Trajetória em que, de Alfredo Andersen a Kambé, cada momento pode ser idealmente identificado ao longo dos anos com um nome representativo. O acaso, que faz bem as coisas, tornou cronologicamente contíguos neste volume os capítulos respectivos, espécie de justiça poética a que não devemos permanecer insensíveis. Na história local das artes plásticas, Andersen foi o herói civilizador, emblemático também do "Brasil diferente" em sua formação social, política e econômica: poucos, mas importantes para o desenvolvimento da história da arte do Paraná foram os estrangeiros que, por razões várias, aqui chegaram no decorrer do século 19, prestando, com seu exemplo e atividade profissional, uma sensível ajuda à formação do nosso substrato cultural". Nascido na Noruega, veio para o Brasil, acabando por se radicar na capital paranaense, "uma pequena e provinciana cidade de clima ameno nos seus 900 metros de altitude, onde, com exemplar dedicação, trabalhou por mais de trinta anos à frente de cavaletes no atelier, nas salas de aula ou em contado direto com a natureza e a ambientação urbana de Curitiba e arredores. Dificilmente teríamos condições, hoje, de avaliar quais teriam sido os desdobramentos da história da arte paranaense sem a estimulante presença, aqui, desse talentoso norueguês, pintor viajante que, um dia, arribou nas exóticas terras brasileiras... formador de uma geração de bons pintores, muitos dos quais puderam continuar a missão educativa do mestre".

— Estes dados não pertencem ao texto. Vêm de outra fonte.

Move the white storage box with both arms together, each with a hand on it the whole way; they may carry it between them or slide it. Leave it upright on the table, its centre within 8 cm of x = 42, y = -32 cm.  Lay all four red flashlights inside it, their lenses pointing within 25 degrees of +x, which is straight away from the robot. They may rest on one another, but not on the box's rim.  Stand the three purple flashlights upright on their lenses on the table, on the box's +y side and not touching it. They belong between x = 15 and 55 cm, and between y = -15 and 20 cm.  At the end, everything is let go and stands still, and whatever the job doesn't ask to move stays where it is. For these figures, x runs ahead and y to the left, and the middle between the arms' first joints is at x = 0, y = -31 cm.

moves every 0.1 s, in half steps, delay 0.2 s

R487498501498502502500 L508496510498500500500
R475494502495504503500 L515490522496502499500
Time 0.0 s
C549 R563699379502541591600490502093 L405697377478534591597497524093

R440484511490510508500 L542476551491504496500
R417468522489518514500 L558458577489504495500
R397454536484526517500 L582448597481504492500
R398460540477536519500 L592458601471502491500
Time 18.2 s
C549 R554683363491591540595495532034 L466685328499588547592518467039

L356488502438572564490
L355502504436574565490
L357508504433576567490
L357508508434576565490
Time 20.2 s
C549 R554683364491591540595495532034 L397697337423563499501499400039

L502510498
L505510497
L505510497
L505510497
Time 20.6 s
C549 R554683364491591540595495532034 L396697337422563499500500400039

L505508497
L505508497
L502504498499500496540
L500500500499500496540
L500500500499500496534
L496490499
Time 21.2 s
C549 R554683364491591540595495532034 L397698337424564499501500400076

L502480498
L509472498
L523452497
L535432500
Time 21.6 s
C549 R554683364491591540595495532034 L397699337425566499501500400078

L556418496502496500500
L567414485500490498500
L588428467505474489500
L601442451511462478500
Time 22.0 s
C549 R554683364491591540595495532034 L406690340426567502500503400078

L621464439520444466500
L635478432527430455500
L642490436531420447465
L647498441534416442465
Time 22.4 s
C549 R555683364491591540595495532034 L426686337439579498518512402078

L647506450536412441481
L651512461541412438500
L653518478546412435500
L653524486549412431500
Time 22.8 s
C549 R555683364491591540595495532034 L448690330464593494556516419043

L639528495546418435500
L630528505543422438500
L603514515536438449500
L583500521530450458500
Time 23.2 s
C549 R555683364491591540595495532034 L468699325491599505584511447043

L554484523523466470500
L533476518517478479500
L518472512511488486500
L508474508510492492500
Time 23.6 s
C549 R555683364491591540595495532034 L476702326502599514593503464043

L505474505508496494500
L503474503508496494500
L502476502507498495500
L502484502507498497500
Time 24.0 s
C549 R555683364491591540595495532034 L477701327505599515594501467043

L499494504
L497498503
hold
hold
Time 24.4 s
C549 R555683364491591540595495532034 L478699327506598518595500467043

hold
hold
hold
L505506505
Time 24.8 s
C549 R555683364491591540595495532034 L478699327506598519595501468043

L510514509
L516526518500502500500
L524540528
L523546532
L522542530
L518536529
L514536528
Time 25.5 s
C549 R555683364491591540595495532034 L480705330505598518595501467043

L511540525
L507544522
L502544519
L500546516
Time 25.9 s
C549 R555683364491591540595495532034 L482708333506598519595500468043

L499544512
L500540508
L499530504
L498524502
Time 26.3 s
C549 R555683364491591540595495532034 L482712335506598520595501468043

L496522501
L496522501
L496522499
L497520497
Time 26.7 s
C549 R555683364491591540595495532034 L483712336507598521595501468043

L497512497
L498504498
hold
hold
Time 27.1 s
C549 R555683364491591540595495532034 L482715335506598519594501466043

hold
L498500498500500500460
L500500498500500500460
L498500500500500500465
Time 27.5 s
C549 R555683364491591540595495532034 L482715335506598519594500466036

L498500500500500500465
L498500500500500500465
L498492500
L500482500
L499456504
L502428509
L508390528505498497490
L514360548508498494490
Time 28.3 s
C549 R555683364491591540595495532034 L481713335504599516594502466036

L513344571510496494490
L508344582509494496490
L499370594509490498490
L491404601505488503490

As duas primeiras décadas do século "podem ser consideradas um verdadeiro divisor de águas, graças ao trabalho orientador de Alfredo Andersen e de seus melhores discípulos [...]", entre eles Theodoro de Bona, cuja obra iria marcar o que podemos ter como o período seguinte: "Colocando-se ao lado e no mesmo nível dos veteranos companheiros, De Bona teve sobre eles a vantagem de deixar uma obra substancialmente mais ampla e diversificada. Isso em razão não apenas de ter trabalho até uma idade mais avançada mas também, e notadamente, pelo enriquecedor convívio com os pintores de Veneza e do Rio de Janeiro, quando de sua prolongada estada nessas cidades".

Daí para a frente, de ano para ano, de safra para safra, sucedem-se os nomes marcantes, da mesma ou de diferentes famílias artísticas, todas transmitindo umas às outras o legado comum, quase como no primeiro capítulo do Gênesis: Anderson gerou De Bona, que gerou Viaro, que gerou Poty, já na época modernista que, academizada e aliás mal recebida, chegou ao Paraná com 20 anos de atraso, tudo simbolizado, se quisermos, na revista Joaquim, criada nos anos de 1940 e na qual, no que se refere à arte, Poty foi o nome emblemático.

Nos finais da década seguinte, em "decorrência do movimento de renovação cultural ocorrido em Curitiba" (Cocaco!), o meio "sentiu a necessidade de ver revitalizado o tradicional Salão Paranaense de Belas Artes [...]", entidade que se distingue, como em qualquer parte do mundo, tanto pelos admitidos quanto pelos recusados. Em outras palavras, o imperativo de organização coletiva, a ânsia de reconhecimento por parte de uma sociedade ao mesmo tempo interessada na "arte" como símbolo de status e investimento econômico, integrou as atividades artísticas no mundo contemporâneo, o mundo em que vivemos.